George was so alert it nearly unnerved her. He had sweat through his fever, but there was no way she could delude herself into thinking the turn in his health might last.

“Thank you for helping with me,” George said to Silas. “I can only imagine the strain.”

“It’s my pleasure. I must say with you locked up in here, that it’s the best we’ve gotten along in ages.”

“You two,” Isabelle said. “Like old friends…”

“Hardly. I’ve asked Silas to go fetch Ezra. I know he wanted a word.”

She was bewildered by his ability to recollect Ezra’s attempted visit at the hospital, given his febrile ravings at the time.

“How nice,” she stammered.

“I’ll get on it,” Silas said, and he put a hand on George’s shoulder before turning to leave.

The smoke had finally cleared from the sky and the day was unseasonably mild; a shallow gust at the open window rippled the curtains.

George asked if there might be a way to bring the bed closer to the window.

“I’d like to see outside,” he said. “It would mean the world.”

She didn’t know what to answer. For the first time since their reunion in the hospital, he was with her now, totally and fully, and knowing how short their time together might be, she felt it was paramount that they discuss the most prominent matters. But his needs overcame her own, and she swallowed her words.

“If I put pillows under the legs,” she said, “it should move over without much issue.”

“Oh, you must,” he said.

She knew what he would find when he looked out, what had come to his land, and yet she would abide by his wishes. He had a right to see for himself what had happened, and besides, there was beauty amidst the destruction—in the forest beyond their own that remained intact, in the sky he’d observed from the porch for so many years.

“Wait here,” she said.

“Isabelle,” he said, “I don’t think I’ll be going far.”

Once she’d wrestled the bed next to the window, George looked on without a word. His mind, she knew, was somewhere in the past. Even she could cobble together the memories in her own head—based around stories she’d heard endlessly—and imagine what George sensed taking place around them: his mother was in the guest room, tucking a sheet around the bed; his father outside, calling his name to join him on a tramp through the woods, the same woods where George would take his own son—the same woods where he’d find Prentiss and Landry.

She couldn’t bear to sit idle, holding her peace, with the forest before them burned to cinders. Though the field wasn’t visible from here, she was sure he was imagining what had happened to his crops over the hill.

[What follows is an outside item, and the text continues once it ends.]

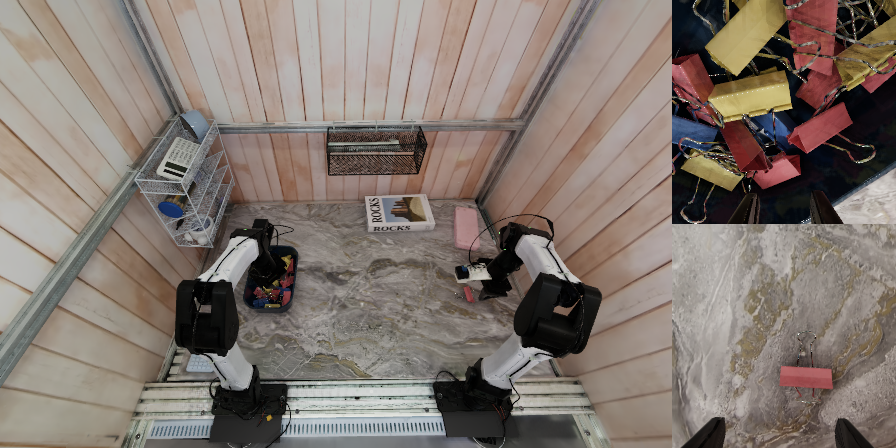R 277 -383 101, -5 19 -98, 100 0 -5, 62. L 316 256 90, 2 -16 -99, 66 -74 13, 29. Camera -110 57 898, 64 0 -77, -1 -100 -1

“It was terrible, George,” she burst out. “I’m so sorry for your land. For the crop. I thought of lying to you, but I could never do such a thing. It can be salvaged, though. I promise you that much. I’ll do everything in my power to make it so.”

He blinked once and studied her with a distant serenity.

“It’s very persistent land. A few seasons, with your assistance.” He shook his head knowingly. “It will be better than I might ever have made it myself.”

Could the land he’d nursed and doted on be reduced to something as trivial as the calm of his demeanor suggested? The weight that was released from her—the bit of pain that was set free—made her want to believe it.